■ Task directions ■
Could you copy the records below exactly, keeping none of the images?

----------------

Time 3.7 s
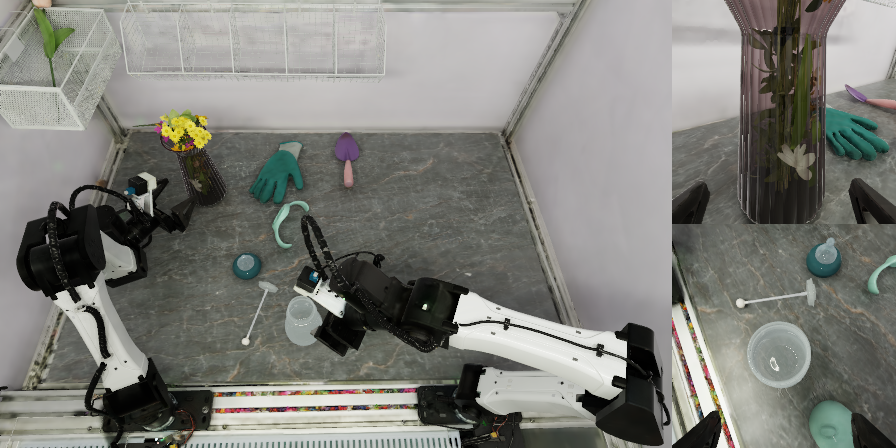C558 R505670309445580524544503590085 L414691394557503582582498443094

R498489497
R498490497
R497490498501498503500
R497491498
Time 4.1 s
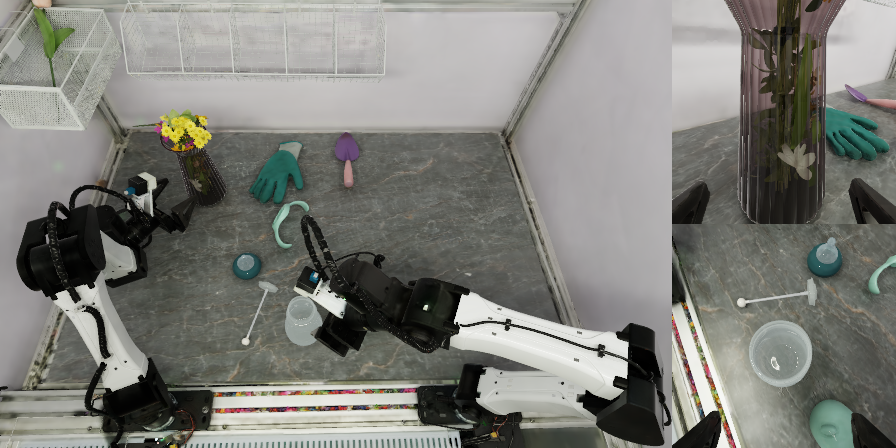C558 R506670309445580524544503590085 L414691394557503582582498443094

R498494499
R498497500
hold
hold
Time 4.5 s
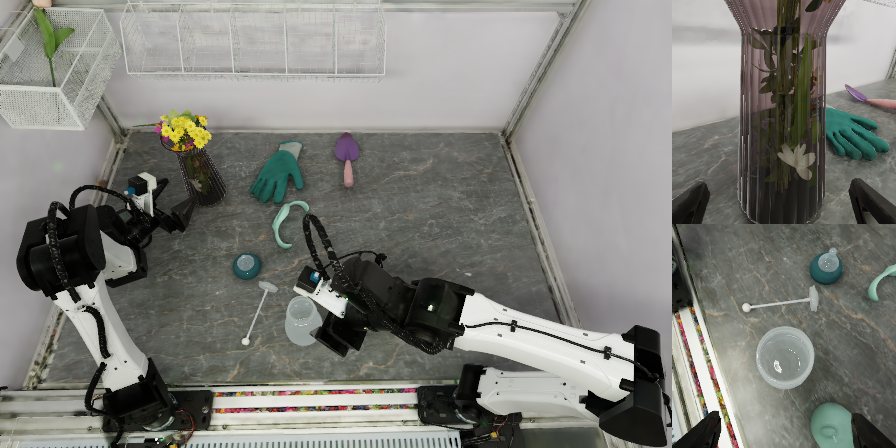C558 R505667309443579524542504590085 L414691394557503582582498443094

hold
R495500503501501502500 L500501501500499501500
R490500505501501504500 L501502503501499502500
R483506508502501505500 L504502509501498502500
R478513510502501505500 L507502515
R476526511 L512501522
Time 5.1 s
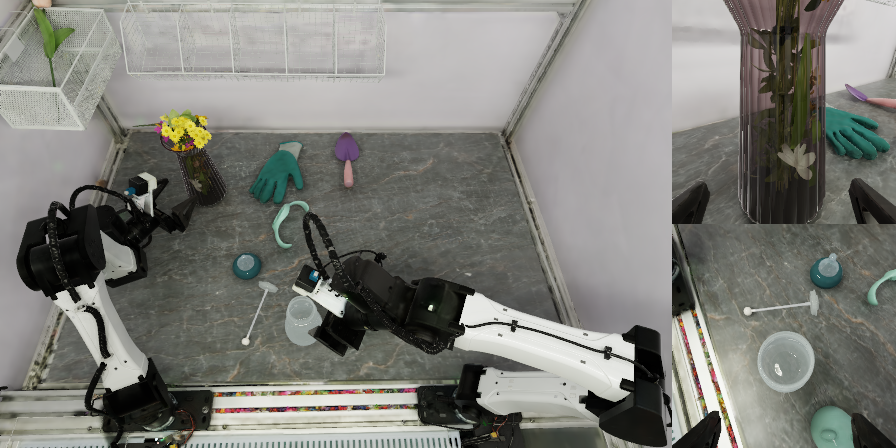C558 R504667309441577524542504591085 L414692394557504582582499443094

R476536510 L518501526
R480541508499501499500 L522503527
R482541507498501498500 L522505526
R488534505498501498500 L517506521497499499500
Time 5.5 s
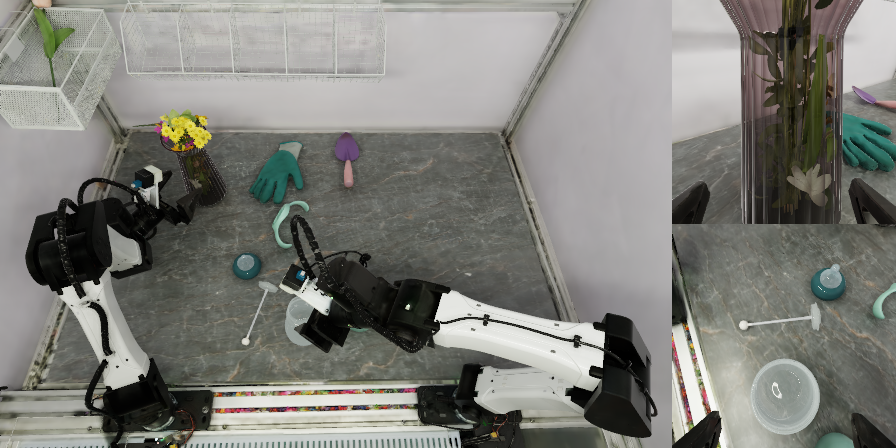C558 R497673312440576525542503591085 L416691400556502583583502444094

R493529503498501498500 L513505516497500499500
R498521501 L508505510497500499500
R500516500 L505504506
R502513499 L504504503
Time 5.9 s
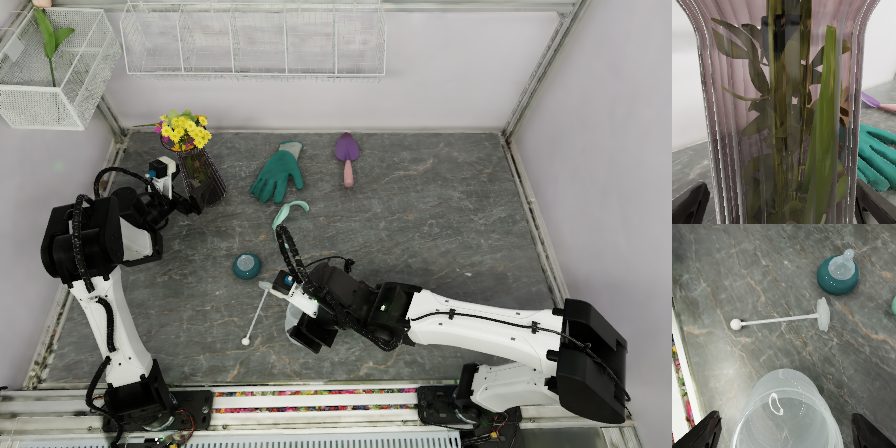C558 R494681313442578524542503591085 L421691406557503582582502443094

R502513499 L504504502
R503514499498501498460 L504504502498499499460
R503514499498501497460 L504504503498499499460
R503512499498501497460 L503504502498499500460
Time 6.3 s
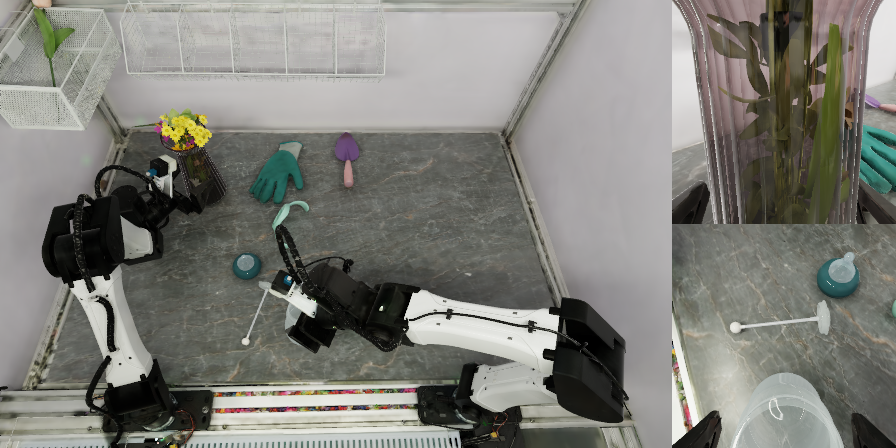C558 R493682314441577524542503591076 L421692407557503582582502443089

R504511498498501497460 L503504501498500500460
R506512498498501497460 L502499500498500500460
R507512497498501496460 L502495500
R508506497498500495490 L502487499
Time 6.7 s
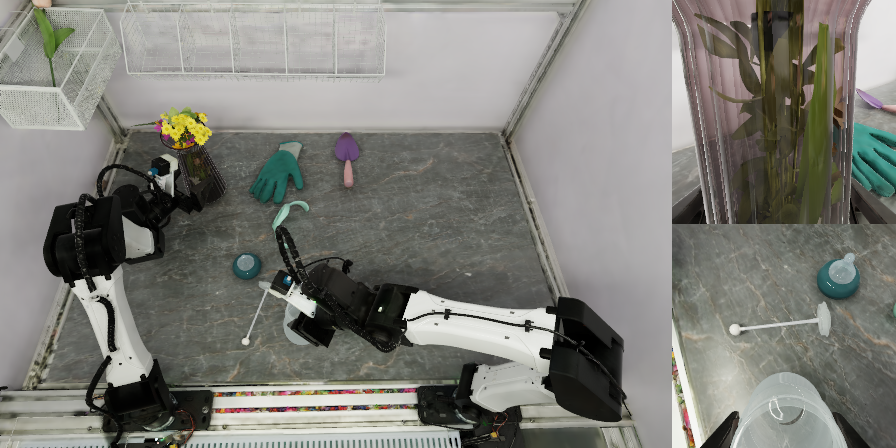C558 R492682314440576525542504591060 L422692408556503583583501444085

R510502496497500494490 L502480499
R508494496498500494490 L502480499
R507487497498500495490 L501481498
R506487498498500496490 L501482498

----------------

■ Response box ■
Time 3.7 s
C558 R505670309445580524544503590085 L414691394557503582582498443094

R498489497
R498490497
R497490498501498503500
R497491498
Time 4.1 s
C558 R506670309445580524544503590085 L414691394557503582582498443094

R498494499
R498497500
hold
hold
Time 4.5 s
C558 R505667309443579524542504590085 L414691394557503582582498443094

hold
R495500503501501502500 L500501501500499501500
R490500505501501504500 L501502503501499502500
R483506508502501505500 L504502509501498502500
R478513510502501505500 L507502515
R476526511 L512501522
Time 5.1 s
C558 R504667309441577524542504591085 L414692394557504582582499443094

R476536510 L518501526
R480541508499501499500 L522503527
R482541507498501498500 L522505526
R488534505498501498500 L517506521497499499500
Time 5.5 s
C558 R497673312440576525542503591085 L416691400556502583583502444094

R493529503498501498500 L513505516497500499500
R498521501 L508505510497500499500
R500516500 L505504506
R502513499 L504504503
Time 5.9 s
C558 R494681313442578524542503591085 L421691406557503582582502443094

R502513499 L504504502
R503514499498501498460 L504504502498499499460
R503514499498501497460 L504504503498499499460
R503512499498501497460 L503504502498499500460
Time 6.3 s
C558 R493682314441577524542503591076 L421692407557503582582502443089

R504511498498501497460 L503504501498500500460
R506512498498501497460 L502499500498500500460
R507512497498501496460 L502495500
R508506497498500495490 L502487499
Time 6.7 s
C558 R492682314440576525542504591060 L422692408556503583583501444085

R510502496497500494490 L502480499
R508494496498500494490 L502480499
R507487497498500495490 L501481498
R506487498498500496490 L501482498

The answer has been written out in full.